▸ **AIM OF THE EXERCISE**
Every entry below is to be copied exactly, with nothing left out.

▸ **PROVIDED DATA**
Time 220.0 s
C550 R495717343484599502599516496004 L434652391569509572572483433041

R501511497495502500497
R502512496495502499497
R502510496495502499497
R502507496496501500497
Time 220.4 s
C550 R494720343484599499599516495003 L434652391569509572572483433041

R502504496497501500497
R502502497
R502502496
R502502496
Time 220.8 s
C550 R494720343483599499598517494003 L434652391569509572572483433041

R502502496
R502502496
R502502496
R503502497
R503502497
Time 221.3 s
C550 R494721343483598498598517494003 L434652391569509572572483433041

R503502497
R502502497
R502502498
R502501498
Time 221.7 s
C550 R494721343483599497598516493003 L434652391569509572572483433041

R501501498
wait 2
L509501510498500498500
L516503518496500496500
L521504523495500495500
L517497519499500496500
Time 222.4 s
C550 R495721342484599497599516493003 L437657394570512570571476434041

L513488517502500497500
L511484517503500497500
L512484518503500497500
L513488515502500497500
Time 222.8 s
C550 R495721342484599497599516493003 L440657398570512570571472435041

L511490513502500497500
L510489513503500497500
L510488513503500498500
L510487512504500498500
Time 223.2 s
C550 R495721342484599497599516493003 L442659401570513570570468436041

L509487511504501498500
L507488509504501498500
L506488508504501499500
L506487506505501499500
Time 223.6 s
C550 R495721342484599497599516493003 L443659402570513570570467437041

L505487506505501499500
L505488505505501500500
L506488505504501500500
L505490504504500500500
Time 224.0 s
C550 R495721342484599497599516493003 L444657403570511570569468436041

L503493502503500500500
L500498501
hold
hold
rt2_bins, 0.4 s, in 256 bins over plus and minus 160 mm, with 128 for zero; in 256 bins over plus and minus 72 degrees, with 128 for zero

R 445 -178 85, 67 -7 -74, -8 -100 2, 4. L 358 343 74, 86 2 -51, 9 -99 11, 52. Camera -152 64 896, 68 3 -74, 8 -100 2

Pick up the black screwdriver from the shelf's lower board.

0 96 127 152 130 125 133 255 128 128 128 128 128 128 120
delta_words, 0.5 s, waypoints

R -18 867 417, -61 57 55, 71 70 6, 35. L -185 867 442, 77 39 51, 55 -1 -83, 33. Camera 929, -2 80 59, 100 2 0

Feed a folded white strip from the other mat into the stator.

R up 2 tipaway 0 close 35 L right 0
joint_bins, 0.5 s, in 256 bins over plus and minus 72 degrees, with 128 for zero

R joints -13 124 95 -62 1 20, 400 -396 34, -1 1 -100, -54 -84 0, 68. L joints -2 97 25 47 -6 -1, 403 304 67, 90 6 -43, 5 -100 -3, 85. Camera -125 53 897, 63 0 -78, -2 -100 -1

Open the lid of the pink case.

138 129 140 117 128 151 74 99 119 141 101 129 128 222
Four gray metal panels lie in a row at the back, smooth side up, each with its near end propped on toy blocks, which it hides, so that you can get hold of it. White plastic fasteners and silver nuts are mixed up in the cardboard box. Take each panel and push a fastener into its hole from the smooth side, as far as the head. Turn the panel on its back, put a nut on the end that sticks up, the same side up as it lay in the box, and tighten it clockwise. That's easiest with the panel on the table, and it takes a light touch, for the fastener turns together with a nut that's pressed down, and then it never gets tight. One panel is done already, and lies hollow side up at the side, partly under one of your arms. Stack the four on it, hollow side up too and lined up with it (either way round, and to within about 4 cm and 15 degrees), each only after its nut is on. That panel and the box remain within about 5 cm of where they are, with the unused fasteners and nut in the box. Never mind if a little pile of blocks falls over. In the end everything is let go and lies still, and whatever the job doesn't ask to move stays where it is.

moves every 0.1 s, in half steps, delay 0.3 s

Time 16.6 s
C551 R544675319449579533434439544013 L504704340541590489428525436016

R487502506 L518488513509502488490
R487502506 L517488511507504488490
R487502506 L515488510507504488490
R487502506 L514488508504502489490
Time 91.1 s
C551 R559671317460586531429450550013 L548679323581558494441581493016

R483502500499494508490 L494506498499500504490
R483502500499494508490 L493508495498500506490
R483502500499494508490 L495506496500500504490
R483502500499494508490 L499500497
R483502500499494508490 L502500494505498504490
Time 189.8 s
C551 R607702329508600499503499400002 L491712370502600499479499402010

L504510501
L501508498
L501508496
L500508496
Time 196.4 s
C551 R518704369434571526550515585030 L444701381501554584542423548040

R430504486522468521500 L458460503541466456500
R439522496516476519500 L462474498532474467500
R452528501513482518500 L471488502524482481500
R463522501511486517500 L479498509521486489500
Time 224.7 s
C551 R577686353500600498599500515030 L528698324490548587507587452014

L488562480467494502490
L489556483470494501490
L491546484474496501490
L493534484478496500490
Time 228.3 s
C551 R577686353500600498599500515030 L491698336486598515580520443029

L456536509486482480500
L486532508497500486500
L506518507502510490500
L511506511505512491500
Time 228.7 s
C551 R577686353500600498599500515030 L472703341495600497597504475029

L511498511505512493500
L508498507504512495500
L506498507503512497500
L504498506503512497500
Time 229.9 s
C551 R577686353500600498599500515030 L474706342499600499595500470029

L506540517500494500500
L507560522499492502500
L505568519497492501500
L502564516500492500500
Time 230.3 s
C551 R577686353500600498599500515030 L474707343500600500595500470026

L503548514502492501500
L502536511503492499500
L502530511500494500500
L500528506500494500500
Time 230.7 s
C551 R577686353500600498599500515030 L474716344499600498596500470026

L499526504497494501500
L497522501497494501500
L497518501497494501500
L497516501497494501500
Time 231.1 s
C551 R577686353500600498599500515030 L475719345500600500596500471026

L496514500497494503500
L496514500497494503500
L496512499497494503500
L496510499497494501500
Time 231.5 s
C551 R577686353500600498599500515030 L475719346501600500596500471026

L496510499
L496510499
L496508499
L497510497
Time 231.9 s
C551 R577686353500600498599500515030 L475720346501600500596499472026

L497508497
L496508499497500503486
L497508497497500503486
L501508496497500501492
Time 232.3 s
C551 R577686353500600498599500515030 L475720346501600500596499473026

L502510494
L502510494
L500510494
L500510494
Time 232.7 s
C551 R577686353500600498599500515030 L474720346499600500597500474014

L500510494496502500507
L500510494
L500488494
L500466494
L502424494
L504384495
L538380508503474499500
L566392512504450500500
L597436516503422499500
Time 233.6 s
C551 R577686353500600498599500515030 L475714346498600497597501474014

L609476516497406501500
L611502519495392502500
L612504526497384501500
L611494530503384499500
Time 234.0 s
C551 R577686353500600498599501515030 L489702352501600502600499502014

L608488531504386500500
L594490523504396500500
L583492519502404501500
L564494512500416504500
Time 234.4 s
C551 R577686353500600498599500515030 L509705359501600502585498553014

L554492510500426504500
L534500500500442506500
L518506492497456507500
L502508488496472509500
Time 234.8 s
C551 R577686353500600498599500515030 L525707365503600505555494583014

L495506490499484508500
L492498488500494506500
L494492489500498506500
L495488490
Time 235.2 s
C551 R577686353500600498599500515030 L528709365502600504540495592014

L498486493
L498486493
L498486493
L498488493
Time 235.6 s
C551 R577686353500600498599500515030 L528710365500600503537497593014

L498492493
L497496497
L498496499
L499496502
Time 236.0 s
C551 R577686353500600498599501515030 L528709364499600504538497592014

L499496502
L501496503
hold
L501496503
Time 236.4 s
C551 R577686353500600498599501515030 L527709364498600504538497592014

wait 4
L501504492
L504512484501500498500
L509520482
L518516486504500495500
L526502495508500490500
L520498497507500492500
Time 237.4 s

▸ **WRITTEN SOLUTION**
Time 220.0 s
C550 R495717343484599502599516496004 L434652391569509572572483433041

R501511497495502500497
R502512496495502499497
R502510496495502499497
R502507496496501500497
Time 220.4 s
C550 R494720343484599499599516495003 L434652391569509572572483433041

R502504496497501500497
R502502497
R502502496
R502502496
Time 220.8 s
C550 R494720343483599499598517494003 L434652391569509572572483433041

R502502496
R502502496
R502502496
R503502497
R503502497
Time 221.3 s
C550 R494721343483598498598517494003 L434652391569509572572483433041

R503502497
R502502497
R502502498
R502501498
Time 221.7 s
C550 R494721343483599497598516493003 L434652391569509572572483433041

R501501498
wait 2
L509501510498500498500
L516503518496500496500
L521504523495500495500
L517497519499500496500
Time 222.4 s
C550 R495721342484599497599516493003 L437657394570512570571476434041

L513488517502500497500
L511484517503500497500
L512484518503500497500
L513488515502500497500
Time 222.8 s
C550 R495721342484599497599516493003 L440657398570512570571472435041

L511490513502500497500
L510489513503500497500
L510488513503500498500
L510487512504500498500
Time 223.2 s
C550 R495721342484599497599516493003 L442659401570513570570468436041

L509487511504501498500
L507488509504501498500
L506488508504501499500
L506487506505501499500
Time 223.6 s
C550 R495721342484599497599516493003 L443659402570513570570467437041

L505487506505501499500
L505488505505501500500
L506488505504501500500
L505490504504500500500
Time 224.0 s
C550 R495721342484599497599516493003 L444657403570511570569468436041

L503493502503500500500
L500498501
hold
hold
rt2_bins, 0.4 s, in 256 bins over plus and minus 160 mm, with 128 for zero; in 256 bins over plus and minus 72 degrees, with 128 for zero

R 445 -178 85, 67 -7 -74, -8 -100 2, 4. L 358 343 74, 86 2 -51, 9 -99 11, 52. Camera -152 64 896, 68 3 -74, 8 -100 2

Pick up the black screwdriver from the shelf's lower board.

0 96 127 152 130 125 133 255 128 128 128 128 128 128 120
delta_words, 0.5 s, waypoints

R -18 867 417, -61 57 55, 71 70 6, 35. L -185 867 442, 77 39 51, 55 -1 -83, 33. Camera 929, -2 80 59, 100 2 0

Feed a folded white strip from the other mat into the stator.

R up 2 tipaway 0 close 35 L right 0
joint_bins, 0.5 s, in 256 bins over plus and minus 72 degrees, with 128 for zero

R joints -13 124 95 -62 1 20, 400 -396 34, -1 1 -100, -54 -84 0, 68. L joints -2 97 25 47 -6 -1, 403 304 67, 90 6 -43, 5 -100 -3, 85. Camera -125 53 897, 63 0 -78, -2 -100 -1

Open the lid of the pink case.

138 129 140 117 128 151 74 99 119 141 101 129 128 222
Four gray metal panels lie in a row at the back, smooth side up, each with its near end propped on toy blocks, which it hides, so that you can get hold of it. White plastic fasteners and silver nuts are mixed up in the cardboard box. Take each panel and push a fastener into its hole from the smooth side, as far as the head. Turn the panel on its back, put a nut on the end that sticks up, the same side up as it lay in the box, and tighten it clockwise. That's easiest with the panel on the table, and it takes a light touch, for the fastener turns together with a nut that's pressed down, and then it never gets tight. One panel is done already, and lies hollow side up at the side, partly under one of your arms. Stack the four on it, hollow side up too and lined up with it (either way round, and to within about 4 cm and 15 degrees), each only after its nut is on. That panel and the box remain within about 5 cm of where they are, with the unused fasteners and nut in the box. Never mind if a little pile of blocks falls over. In the end everything is let go and lies still, and whatever the job doesn't ask to move stays where it is.

moves every 0.1 s, in half steps, delay 0.3 s

Time 16.6 s
C551 R544675319449579533434439544013 L504704340541590489428525436016

R487502506 L518488513509502488490
R487502506 L517488511507504488490
R487502506 L515488510507504488490
R487502506 L514488508504502489490
Time 91.1 s
C551 R559671317460586531429450550013 L548679323581558494441581493016

R483502500499494508490 L494506498499500504490
R483502500499494508490 L493508495498500506490
R483502500499494508490 L495506496500500504490
R483502500499494508490 L499500497
R483502500499494508490 L502500494505498504490
Time 189.8 s
C551 R607702329508600499503499400002 L491712370502600499479499402010

L504510501
L501508498
L501508496
L500508496
Time 196.4 s
C551 R518704369434571526550515585030 L444701381501554584542423548040

R430504486522468521500 L458460503541466456500
R439522496516476519500 L462474498532474467500
R452528501513482518500 L471488502524482481500
R463522501511486517500 L479498509521486489500
Time 224.7 s
C551 R577686353500600498599500515030 L528698324490548587507587452014

L488562480467494502490
L489556483470494501490
L491546484474496501490
L493534484478496500490
Time 228.3 s
C551 R577686353500600498599500515030 L491698336486598515580520443029

L456536509486482480500
L486532508497500486500
L506518507502510490500
L511506511505512491500
Time 228.7 s
C551 R577686353500600498599500515030 L472703341495600497597504475029

L511498511505512493500
L508498507504512495500
L506498507503512497500
L504498506503512497500
Time 229.9 s
C551 R577686353500600498599500515030 L474706342499600499595500470029

L506540517500494500500
L507560522499492502500
L505568519497492501500
L502564516500492500500
Time 230.3 s
C551 R577686353500600498599500515030 L474707343500600500595500470026

L503548514502492501500
L502536511503492499500
L502530511500494500500
L500528506500494500500
Time 230.7 s
C551 R577686353500600498599500515030 L474716344499600498596500470026

L499526504497494501500
L497522501497494501500
L497518501497494501500
L497516501497494501500
Time 231.1 s
C551 R577686353500600498599500515030 L475719345500600500596500471026

L496514500497494503500
L496514500497494503500
L496512499497494503500
L496510499497494501500
Time 231.5 s
C551 R577686353500600498599500515030 L475719346501600500596500471026

L496510499
L496510499
L496508499
L497510497
Time 231.9 s
C551 R577686353500600498599500515030 L475720346501600500596499472026

L497508497
L496508499497500503486
L497508497497500503486
L501508496497500501492
Time 232.3 s
C551 R577686353500600498599500515030 L475720346501600500596499473026

L502510494
L502510494
L500510494
L500510494
Time 232.7 s
C551 R577686353500600498599500515030 L474720346499600500597500474014

L500510494496502500507
L500510494
L500488494
L500466494
L502424494
L504384495
L538380508503474499500
L566392512504450500500
L597436516503422499500
Time 233.6 s
C551 R577686353500600498599500515030 L475714346498600497597501474014

L609476516497406501500
L611502519495392502500
L612504526497384501500
L611494530503384499500
Time 234.0 s
C551 R577686353500600498599501515030 L489702352501600502600499502014

L608488531504386500500
L594490523504396500500
L583492519502404501500
L564494512500416504500
Time 234.4 s
C551 R577686353500600498599500515030 L509705359501600502585498553014

L554492510500426504500
L534500500500442506500
L518506492497456507500
L502508488496472509500
Time 234.8 s
C551 R577686353500600498599500515030 L525707365503600505555494583014

L495506490499484508500
L492498488500494506500
L494492489500498506500
L495488490
Time 235.2 s
C551 R577686353500600498599500515030 L528709365502600504540495592014

L498486493
L498486493
L498486493
L498488493
Time 235.6 s
C551 R577686353500600498599500515030 L528710365500600503537497593014

L498492493
L497496497
L498496499
L499496502
Time 236.0 s
C551 R577686353500600498599501515030 L528709364499600504538497592014

L499496502
L501496503
hold
L501496503
Time 236.4 s
C551 R577686353500600498599501515030 L527709364498600504538497592014

wait 4
L501504492
L504512484501500498500
L509520482
L518516486504500495500
L526502495508500490500
L520498497507500492500
Time 237.4 s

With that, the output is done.